Ambos disseram ter observado desde o ano passado sinais de uma oferta mais restrita no setor, e Gontijo acrescentou que tem antecipado contratações na empresa para lidar com um eventual aperto no mercado.
“Eu diria que, talvez, esse maior cenário de começar a ter um certo cuidado em antecipar as contratações de mão de obra, especialmente na região metropolitana de São Paulo, tenha se iniciado nos últimos 8 a 12 meses.”
O presidente do SindusCon-SP afirmou que essa perspectiva tem reflexo também na maior atenção que a habitação tem recebido das esferas municipal e estadual de São Paulo, como os programas “Casa Paulista” e “Pode Entrar”.

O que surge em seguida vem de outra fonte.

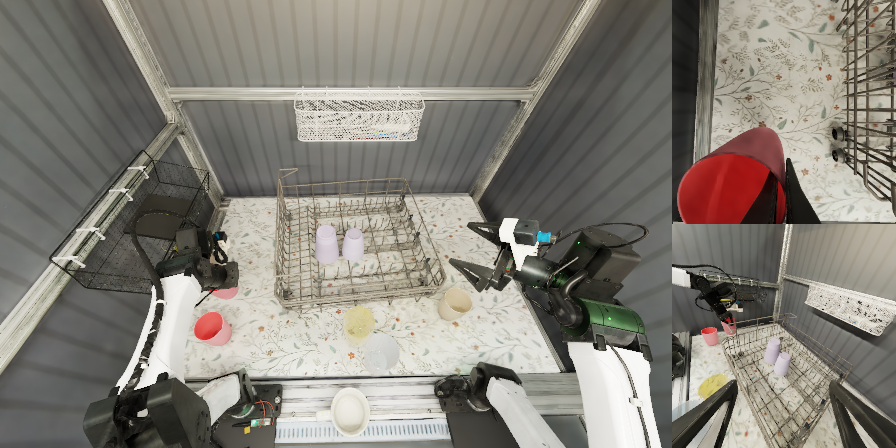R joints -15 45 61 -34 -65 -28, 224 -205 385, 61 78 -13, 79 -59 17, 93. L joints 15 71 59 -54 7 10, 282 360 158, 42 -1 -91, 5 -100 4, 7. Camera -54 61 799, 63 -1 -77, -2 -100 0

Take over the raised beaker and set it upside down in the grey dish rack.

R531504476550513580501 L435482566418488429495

A Patriani, construtora de médio e alto padrão atuante no Estado de São Paulo, também está atenta à dinâmica do mercado de trabalho na região.
“O que a gente entendeu? Que o primeiro passo era internalizarmos, mesmo que parcialmente, parte dessa mão de obra, e até pensando na possibilidade de inserirmos mulheres dentro dos nossos canteiros”, disse a superintendente de recursos humanos da construtora, Juliana Quintino.
A Plano & Plano, ex-joint venture da Cyrela, tem procurado fidelizar fornecedores e planejar antecipadamente os lançamentos, segundo a diretora de incorporação, Renée Silveira.
“Nós mesmos já estamos trabalhando e desenvolvendo algumas equipes internas para caso um empreiteiro não possa nos atender dentro dessa ‘loucura’, a gente consegue atender.”
A diretora ainda destacou que construtoras de médio e alto padrão têm se “arriscado” no segmento econômico na esteira das novas regras para destravar o MCMV. “Isso vai dar uma balançada agora em 2024, com toda certeza.”
Tanto ela quanto Gontijo, da Direcional, disseram que uma procura menor no médio padrão, devido às altas taxas de juros, manteve o mercado mais controlado até agora. O governo federal estuda ampliar a faixa de renda elegível para o MCMV para 12 mil reais, o que abrangeria a parte mais baixa desse segmento.